寿司屋の魚へん漢字、由来を知ると景色が変わります

寿司屋のお品書きに並ぶ魚へんの漢字。鰹は「堅」、鰯は「弱」とくれば、なんとなく意味は想像がつきますよね。

ところが秋田の県魚「鰰」になると、なぜ魚へんに「神」と書くのか。

調べてみたら、漁師さんの自然観察がそのまま一文字に置き換えられていました。

クイズ:魚へんに「神」、何の魚でしょう

ヒントは3つです。
・秋田県の県魚
・雷が鳴る季節にだけ大群で岸に寄ってくる
・しょっつる鍋や塩焼きでおなじみ

選択肢

1.ハタハタ
2.シシャモ
3.キス
4.メバル

正解は?

正解

「鰰」=ハタハタ。

なぜ魚へんに「神」を当てたのか

古来、雷は「はたた神(神鳴り)」と呼ばれていました。
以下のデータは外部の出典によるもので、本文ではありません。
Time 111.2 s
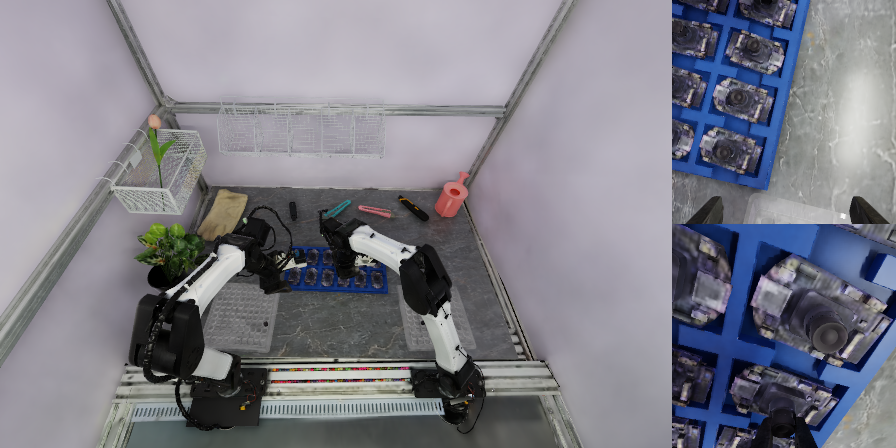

ハタハタは雷の鳴る晩秋から初冬にかけて産卵のために沿岸へ押し寄せる魚。雷の季節に岸へやってくる魚だから、魚へんに「神」を当てたといわれています。ちなみに魚へんの漢字は中国に由来するものと、日本で作られた国字とが入り混じっていて、観察と信仰が一字に込められた粋な命名が少なくないんです。

他にも由来が腑に落ちる魚へん漢字

・鯖(さば):青い背中(青背)に由来して「青」
・鱚(きす):清楚な姿から「喜」の説あり

まとめ

ハタハタを当てられたあなたは、相当な魚通かもしれません。

何気なく眺めていた寿司屋のメニューには、漁師さんの観察眼と季節感が一字ずつ書き込まれていました。

次の機会には、ぜひ魚へんの字を眺めてみてください。読めた数だけ、季節と海が近くなります。